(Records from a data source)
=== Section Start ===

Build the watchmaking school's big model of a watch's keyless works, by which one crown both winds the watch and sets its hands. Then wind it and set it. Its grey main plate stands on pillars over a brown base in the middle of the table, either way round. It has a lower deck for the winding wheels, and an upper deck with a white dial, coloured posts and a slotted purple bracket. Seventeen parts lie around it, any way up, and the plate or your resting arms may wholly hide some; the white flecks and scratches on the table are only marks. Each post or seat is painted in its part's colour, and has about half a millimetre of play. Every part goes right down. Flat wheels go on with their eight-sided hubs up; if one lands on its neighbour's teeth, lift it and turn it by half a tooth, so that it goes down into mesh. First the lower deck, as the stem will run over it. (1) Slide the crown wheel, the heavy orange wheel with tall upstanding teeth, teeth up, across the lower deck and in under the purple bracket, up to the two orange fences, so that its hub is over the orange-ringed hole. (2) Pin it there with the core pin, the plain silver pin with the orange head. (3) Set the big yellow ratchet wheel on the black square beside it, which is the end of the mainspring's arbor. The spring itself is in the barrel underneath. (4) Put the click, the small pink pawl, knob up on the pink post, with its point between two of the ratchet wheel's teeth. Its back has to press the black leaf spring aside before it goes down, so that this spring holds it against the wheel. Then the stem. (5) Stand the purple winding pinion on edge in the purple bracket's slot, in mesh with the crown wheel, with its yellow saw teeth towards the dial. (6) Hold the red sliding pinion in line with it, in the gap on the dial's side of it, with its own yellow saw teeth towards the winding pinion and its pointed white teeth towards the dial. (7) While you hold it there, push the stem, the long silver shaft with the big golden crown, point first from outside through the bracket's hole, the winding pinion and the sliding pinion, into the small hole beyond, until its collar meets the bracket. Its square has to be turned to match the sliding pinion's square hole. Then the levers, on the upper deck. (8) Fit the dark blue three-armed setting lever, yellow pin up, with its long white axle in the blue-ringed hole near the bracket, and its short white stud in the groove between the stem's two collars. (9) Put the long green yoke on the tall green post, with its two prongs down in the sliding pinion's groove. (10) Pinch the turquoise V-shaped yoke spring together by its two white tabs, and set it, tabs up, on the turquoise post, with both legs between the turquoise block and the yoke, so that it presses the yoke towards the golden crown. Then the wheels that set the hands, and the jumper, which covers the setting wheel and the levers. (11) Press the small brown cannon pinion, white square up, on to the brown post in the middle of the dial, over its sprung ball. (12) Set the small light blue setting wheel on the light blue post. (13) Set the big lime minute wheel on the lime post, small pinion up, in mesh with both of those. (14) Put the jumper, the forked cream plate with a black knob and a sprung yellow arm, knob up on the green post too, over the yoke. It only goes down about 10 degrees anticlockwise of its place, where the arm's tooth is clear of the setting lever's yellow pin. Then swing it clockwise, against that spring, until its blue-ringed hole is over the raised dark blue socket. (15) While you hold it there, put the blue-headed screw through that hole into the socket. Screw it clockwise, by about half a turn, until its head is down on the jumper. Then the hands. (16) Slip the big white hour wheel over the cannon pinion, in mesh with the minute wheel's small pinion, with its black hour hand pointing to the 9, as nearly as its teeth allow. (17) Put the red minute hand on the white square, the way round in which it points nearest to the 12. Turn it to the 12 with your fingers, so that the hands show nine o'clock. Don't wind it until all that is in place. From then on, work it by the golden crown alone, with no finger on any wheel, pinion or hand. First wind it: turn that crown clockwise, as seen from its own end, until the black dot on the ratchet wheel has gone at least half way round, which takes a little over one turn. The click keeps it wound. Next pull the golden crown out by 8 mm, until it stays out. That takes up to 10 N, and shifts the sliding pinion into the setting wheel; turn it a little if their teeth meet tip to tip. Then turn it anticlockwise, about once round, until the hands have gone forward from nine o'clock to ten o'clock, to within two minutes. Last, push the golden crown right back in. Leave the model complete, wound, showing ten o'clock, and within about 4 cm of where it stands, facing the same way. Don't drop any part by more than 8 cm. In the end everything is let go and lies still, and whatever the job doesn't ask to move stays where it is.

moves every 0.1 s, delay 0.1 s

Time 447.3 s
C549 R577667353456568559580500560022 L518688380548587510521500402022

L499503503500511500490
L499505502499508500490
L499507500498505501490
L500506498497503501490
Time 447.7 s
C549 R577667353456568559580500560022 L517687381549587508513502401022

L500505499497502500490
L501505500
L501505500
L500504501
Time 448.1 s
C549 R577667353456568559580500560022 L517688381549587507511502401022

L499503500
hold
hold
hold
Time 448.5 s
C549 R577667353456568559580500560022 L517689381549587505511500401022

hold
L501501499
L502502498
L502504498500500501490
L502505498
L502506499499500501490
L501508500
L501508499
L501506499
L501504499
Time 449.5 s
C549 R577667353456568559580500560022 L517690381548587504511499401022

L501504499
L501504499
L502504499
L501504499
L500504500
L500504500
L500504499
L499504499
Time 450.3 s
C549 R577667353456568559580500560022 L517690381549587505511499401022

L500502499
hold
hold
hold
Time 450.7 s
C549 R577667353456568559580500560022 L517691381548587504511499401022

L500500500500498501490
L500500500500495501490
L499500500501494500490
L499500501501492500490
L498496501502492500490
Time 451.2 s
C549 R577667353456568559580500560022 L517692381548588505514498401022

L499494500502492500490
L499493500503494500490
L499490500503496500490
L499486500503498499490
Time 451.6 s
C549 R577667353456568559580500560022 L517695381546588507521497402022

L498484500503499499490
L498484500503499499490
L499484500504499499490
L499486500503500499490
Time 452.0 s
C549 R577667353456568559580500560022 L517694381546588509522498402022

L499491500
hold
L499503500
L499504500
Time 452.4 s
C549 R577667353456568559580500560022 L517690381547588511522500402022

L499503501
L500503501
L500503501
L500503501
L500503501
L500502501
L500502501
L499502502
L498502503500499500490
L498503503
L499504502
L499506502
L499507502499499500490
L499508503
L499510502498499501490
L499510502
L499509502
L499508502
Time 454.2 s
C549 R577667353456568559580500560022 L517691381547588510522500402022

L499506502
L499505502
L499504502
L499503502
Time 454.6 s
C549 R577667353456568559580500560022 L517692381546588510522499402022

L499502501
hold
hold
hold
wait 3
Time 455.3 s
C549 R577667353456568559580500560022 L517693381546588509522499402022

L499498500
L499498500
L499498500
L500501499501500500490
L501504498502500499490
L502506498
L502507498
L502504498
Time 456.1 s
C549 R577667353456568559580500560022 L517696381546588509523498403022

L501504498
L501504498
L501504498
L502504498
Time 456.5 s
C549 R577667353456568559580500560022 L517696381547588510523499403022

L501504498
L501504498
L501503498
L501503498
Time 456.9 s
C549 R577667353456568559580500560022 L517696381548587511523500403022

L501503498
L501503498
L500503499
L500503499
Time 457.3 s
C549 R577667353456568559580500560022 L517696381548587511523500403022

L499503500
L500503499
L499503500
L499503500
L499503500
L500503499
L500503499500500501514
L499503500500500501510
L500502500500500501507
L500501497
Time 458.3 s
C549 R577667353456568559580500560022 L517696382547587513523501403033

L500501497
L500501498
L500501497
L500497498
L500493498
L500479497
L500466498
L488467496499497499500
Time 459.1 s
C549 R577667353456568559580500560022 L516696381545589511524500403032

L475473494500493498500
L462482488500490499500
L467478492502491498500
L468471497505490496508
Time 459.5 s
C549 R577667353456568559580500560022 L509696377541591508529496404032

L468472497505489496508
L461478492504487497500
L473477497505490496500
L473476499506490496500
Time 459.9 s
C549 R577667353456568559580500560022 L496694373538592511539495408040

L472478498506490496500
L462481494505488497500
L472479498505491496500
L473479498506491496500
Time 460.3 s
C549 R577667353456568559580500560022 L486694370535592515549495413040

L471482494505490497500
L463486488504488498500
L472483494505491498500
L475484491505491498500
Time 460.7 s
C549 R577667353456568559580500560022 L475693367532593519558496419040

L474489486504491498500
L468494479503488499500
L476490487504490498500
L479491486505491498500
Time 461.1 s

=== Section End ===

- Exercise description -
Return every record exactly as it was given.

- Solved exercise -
Build the watchmaking school's big model of a watch's keyless works, by which one crown both winds the watch and sets its hands. Then wind it and set it. Its grey main plate stands on pillars over a brown base in the middle of the table, either way round. It has a lower deck for the winding wheels, and an upper deck with a white dial, coloured posts and a slotted purple bracket. Seventeen parts lie around it, any way up, and the plate or your resting arms may wholly hide some; the white flecks and scratches on the table are only marks. Each post or seat is painted in its part's colour, and has about half a millimetre of play. Every part goes right down. Flat wheels go on with their eight-sided hubs up; if one lands on its neighbour's teeth, lift it and turn it by half a tooth, so that it goes down into mesh. First the lower deck, as the stem will run over it. (1) Slide the crown wheel, the heavy orange wheel with tall upstanding teeth, teeth up, across the lower deck and in under the purple bracket, up to the two orange fences, so that its hub is over the orange-ringed hole. (2) Pin it there with the core pin, the plain silver pin with the orange head. (3) Set the big yellow ratchet wheel on the black square beside it, which is the end of the mainspring's arbor. The spring itself is in the barrel underneath. (4) Put the click, the small pink pawl, knob up on the pink post, with its point between two of the ratchet wheel's teeth. Its back has to press the black leaf spring aside before it goes down, so that this spring holds it against the wheel. Then the stem. (5) Stand the purple winding pinion on edge in the purple bracket's slot, in mesh with the crown wheel, with its yellow saw teeth towards the dial. (6) Hold the red sliding pinion in line with it, in the gap on the dial's side of it, with its own yellow saw teeth towards the winding pinion and its pointed white teeth towards the dial. (7) While you hold it there, push the stem, the long silver shaft with the big golden crown, point first from outside through the bracket's hole, the winding pinion and the sliding pinion, into the small hole beyond, until its collar meets the bracket. Its square has to be turned to match the sliding pinion's square hole. Then the levers, on the upper deck. (8) Fit the dark blue three-armed setting lever, yellow pin up, with its long white axle in the blue-ringed hole near the bracket, and its short white stud in the groove between the stem's two collars. (9) Put the long green yoke on the tall green post, with its two prongs down in the sliding pinion's groove. (10) Pinch the turquoise V-shaped yoke spring together by its two white tabs, and set it, tabs up, on the turquoise post, with both legs between the turquoise block and the yoke, so that it presses the yoke towards the golden crown. Then the wheels that set the hands, and the jumper, which covers the setting wheel and the levers. (11) Press the small brown cannon pinion, white square up, on to the brown post in the middle of the dial, over its sprung ball. (12) Set the small light blue setting wheel on the light blue post. (13) Set the big lime minute wheel on the lime post, small pinion up, in mesh with both of those. (14) Put the jumper, the forked cream plate with a black knob and a sprung yellow arm, knob up on the green post too, over the yoke. It only goes down about 10 degrees anticlockwise of its place, where the arm's tooth is clear of the setting lever's yellow pin. Then swing it clockwise, against that spring, until its blue-ringed hole is over the raised dark blue socket. (15) While you hold it there, put the blue-headed screw through that hole into the socket. Screw it clockwise, by about half a turn, until its head is down on the jumper. Then the hands. (16) Slip the big white hour wheel over the cannon pinion, in mesh with the minute wheel's small pinion, with its black hour hand pointing to the 9, as nearly as its teeth allow. (17) Put the red minute hand on the white square, the way round in which it points nearest to the 12. Turn it to the 12 with your fingers, so that the hands show nine o'clock. Don't wind it until all that is in place. From then on, work it by the golden crown alone, with no finger on any wheel, pinion or hand. First wind it: turn that crown clockwise, as seen from its own end, until the black dot on the ratchet wheel has gone at least half way round, which takes a little over one turn. The click keeps it wound. Next pull the golden crown out by 8 mm, until it stays out. That takes up to 10 N, and shifts the sliding pinion into the setting wheel; turn it a little if their teeth meet tip to tip. Then turn it anticlockwise, about once round, until the hands have gone forward from nine o'clock to ten o'clock, to within two minutes. Last, push the golden crown right back in. Leave the model complete, wound, showing ten o'clock, and within about 4 cm of where it stands, facing the same way. Don't drop any part by more than 8 cm. In the end everything is let go and lies still, and whatever the job doesn't ask to move stays where it is.

moves every 0.1 s, delay 0.1 s

Time 447.3 s
C549 R577667353456568559580500560022 L518688380548587510521500402022

L499503503500511500490
L499505502499508500490
L499507500498505501490
L500506498497503501490
Time 447.7 s
C549 R577667353456568559580500560022 L517687381549587508513502401022

L500505499497502500490
L501505500
L501505500
L500504501
Time 448.1 s
C549 R577667353456568559580500560022 L517688381549587507511502401022

L499503500
hold
hold
hold
Time 448.5 s
C549 R577667353456568559580500560022 L517689381549587505511500401022

hold
L501501499
L502502498
L502504498500500501490
L502505498
L502506499499500501490
L501508500
L501508499
L501506499
L501504499
Time 449.5 s
C549 R577667353456568559580500560022 L517690381548587504511499401022

L501504499
L501504499
L502504499
L501504499
L500504500
L500504500
L500504499
L499504499
Time 450.3 s
C549 R577667353456568559580500560022 L517690381549587505511499401022

L500502499
hold
hold
hold
Time 450.7 s
C549 R577667353456568559580500560022 L517691381548587504511499401022

L500500500500498501490
L500500500500495501490
L499500500501494500490
L499500501501492500490
L498496501502492500490
Time 451.2 s
C549 R577667353456568559580500560022 L517692381548588505514498401022

L499494500502492500490
L499493500503494500490
L499490500503496500490
L499486500503498499490
Time 451.6 s
C549 R577667353456568559580500560022 L517695381546588507521497402022

L498484500503499499490
L498484500503499499490
L499484500504499499490
L499486500503500499490
Time 452.0 s
C549 R577667353456568559580500560022 L517694381546588509522498402022

L499491500
hold
L499503500
L499504500
Time 452.4 s
C549 R577667353456568559580500560022 L517690381547588511522500402022

L499503501
L500503501
L500503501
L500503501
L500503501
L500502501
L500502501
L499502502
L498502503500499500490
L498503503
L499504502
L499506502
L499507502499499500490
L499508503
L499510502498499501490
L499510502
L499509502
L499508502
Time 454.2 s
C549 R577667353456568559580500560022 L517691381547588510522500402022

L499506502
L499505502
L499504502
L499503502
Time 454.6 s
C549 R577667353456568559580500560022 L517692381546588510522499402022

L499502501
hold
hold
hold
wait 3
Time 455.3 s
C549 R577667353456568559580500560022 L517693381546588509522499402022

L499498500
L499498500
L499498500
L500501499501500500490
L501504498502500499490
L502506498
L502507498
L502504498
Time 456.1 s
C549 R577667353456568559580500560022 L517696381546588509523498403022

L501504498
L501504498
L501504498
L502504498
Time 456.5 s
C549 R577667353456568559580500560022 L517696381547588510523499403022

L501504498
L501504498
L501503498
L501503498
Time 456.9 s
C549 R577667353456568559580500560022 L517696381548587511523500403022

L501503498
L501503498
L500503499
L500503499
Time 457.3 s
C549 R577667353456568559580500560022 L517696381548587511523500403022

L499503500
L500503499
L499503500
L499503500
L499503500
L500503499
L500503499500500501514
L499503500500500501510
L500502500500500501507
L500501497
Time 458.3 s
C549 R577667353456568559580500560022 L517696382547587513523501403033

L500501497
L500501498
L500501497
L500497498
L500493498
L500479497
L500466498
L488467496499497499500
Time 459.1 s
C549 R577667353456568559580500560022 L516696381545589511524500403032

L475473494500493498500
L462482488500490499500
L467478492502491498500
L468471497505490496508
Time 459.5 s
C549 R577667353456568559580500560022 L509696377541591508529496404032

L468472497505489496508
L461478492504487497500
L473477497505490496500
L473476499506490496500
Time 459.9 s
C549 R577667353456568559580500560022 L496694373538592511539495408040

L472478498506490496500
L462481494505488497500
L472479498505491496500
L473479498506491496500
Time 460.3 s
C549 R577667353456568559580500560022 L486694370535592515549495413040

L471482494505490497500
L463486488504488498500
L472483494505491498500
L475484491505491498500
Time 460.7 s
C549 R577667353456568559580500560022 L475693367532593519558496419040

L474489486504491498500
L468494479503488499500
L476490487504490498500
L479491486505491498500
Time 461.1 s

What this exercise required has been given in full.